The network reaches agreement on the valid block. Mechanisms differ:

• Proof of Work (Bitcoin, Ethereum pre-Merge): Miners solve a cryptographic puzzle.
• Proof of Stake (Ethereum, Solana): Validators stake ETH to propose and attest to blocks.

Finality is the point where a transaction is irreversible. Probabilistic finality (Bitcoin) requires multiple confirmations. Ethereum PoS offers single-slot finality after checkpoints.

Once finalized, the block's transactions execute, updating the global state trie. Balances change, smart contract code runs, and events are emitted. A transaction receipt is generated, containing critical data:

• Status: Success (1) or failure (0).
• Gas Used: Actual computational units consumed.
• Logs: Events emitted by smart contracts.
• Block Hash & Number: Proof of inclusion.

Gas is the unit that measures the computational work required to execute a transaction or smart contract on a blockchain. Every operation (adding numbers, storing data) has a predefined gas cost. The total fee is calculated as:

Gas Fee = Gas Units Used * Gas Price

• Gas Units (Limit): The maximum amount of work you allow. A failed transaction still consumes gas up to this limit.
• Gas Price: The amount of native token (e.g., ETH, MATIC) you pay per unit of gas, often denoted in Gwei (1 Gwei = 0.000000001 ETH).

Blockchains like Ethereum use a fee market where users bid for block space. Miners or validators prioritize transactions with higher gas prices.

• Base Fee: A network-calculated minimum price per gas that is burned (EIP-1559).
• Priority Fee (Tip): An extra incentive paid to the block producer for faster inclusion.

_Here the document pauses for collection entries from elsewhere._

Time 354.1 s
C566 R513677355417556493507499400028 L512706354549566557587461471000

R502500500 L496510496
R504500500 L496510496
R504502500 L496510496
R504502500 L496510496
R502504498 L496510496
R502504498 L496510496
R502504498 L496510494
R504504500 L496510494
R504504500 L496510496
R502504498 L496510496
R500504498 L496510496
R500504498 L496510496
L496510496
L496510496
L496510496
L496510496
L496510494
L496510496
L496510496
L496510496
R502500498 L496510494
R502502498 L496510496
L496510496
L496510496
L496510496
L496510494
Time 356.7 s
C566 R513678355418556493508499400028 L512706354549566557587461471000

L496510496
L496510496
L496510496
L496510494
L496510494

Your total fee is: (Base Fee + Priority Fee) * Gas Units. During network congestion, the base fee rises, increasing costs for all users.

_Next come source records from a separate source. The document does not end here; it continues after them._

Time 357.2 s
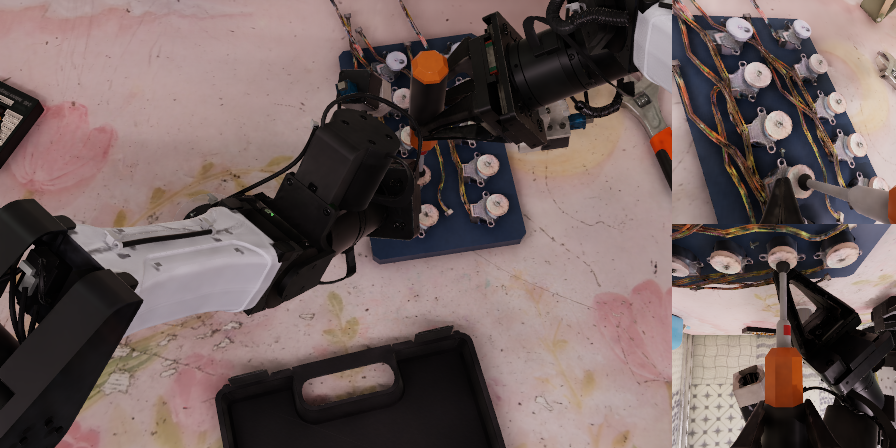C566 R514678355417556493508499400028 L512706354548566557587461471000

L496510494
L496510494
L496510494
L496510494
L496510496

Not all chains use Ethereum's model. Fees vary significantly by architecture.

• Solana: Uses a prioritization fee in lamports, with fees typically under $0.01.
• Avalanche C-Chain: Uses a gas price similar to Ethereum but is often cheaper.
• Polygon PoS: Uses MATIC for gas, with fees often a fraction of a cent.
• Layer 2s (Optimism, Arbitrum): Post transactions in batches to Ethereum, splitting the cost. Users pay a small L2 execution fee plus a share of the L1 data posting fee.

You can estimate and reduce gas costs before submitting a transaction.

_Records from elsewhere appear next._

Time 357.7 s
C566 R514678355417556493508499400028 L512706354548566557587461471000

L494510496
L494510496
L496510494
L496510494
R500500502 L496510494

• Use Gas Estimation Tools: Wallets (MetaMask) and block explorers (Etherscan) provide real-time estimates.
• Check Gas Tracker: Sites like GasNow or Blocknative show current network fees.
• Optimize Smart Contracts: Use efficient code patterns to reduce gas units. For example, storing data in packed uint variables or using events instead of storage for logs.
• Time Your Transactions: Submit during off-peak hours (e.g., weekends, UTC night) when base fees are lower.

Failed transactions often result from gas misconfiguration.

• Out of Gas: Transaction ran out of gas units before completion. Increase your gas limit.
• Gas Price Too Low: Transaction is stuck in the mempool. You can replace it with a higher gas price.
• Revert: The transaction logic failed (e.g., insufficient funds), but you still pay for gas used up to the point of failure.
• Insufficient Funds for Gas: Your wallet balance must cover gas limit * gas price, even if the transaction fails.

New standards aim to simplify the user experience with gas fees.

• ERC-4337 (Account Abstraction): Allows sponsored transactions where a dapp or payer covers the gas fee.
• Gasless Transactions: Protocols like Gelato enable meta-transactions, where a relayer pays the fee.
• Fixed Fee Models: Some chains (e.g., Algorand) use a fixed, minimal fee (0.001 ALGO) per transaction, independent of complexity.
• EIP-4844 (Proto-Danksharding): Aims to drastically reduce L2 data posting costs to Ethereum by introducing blobs.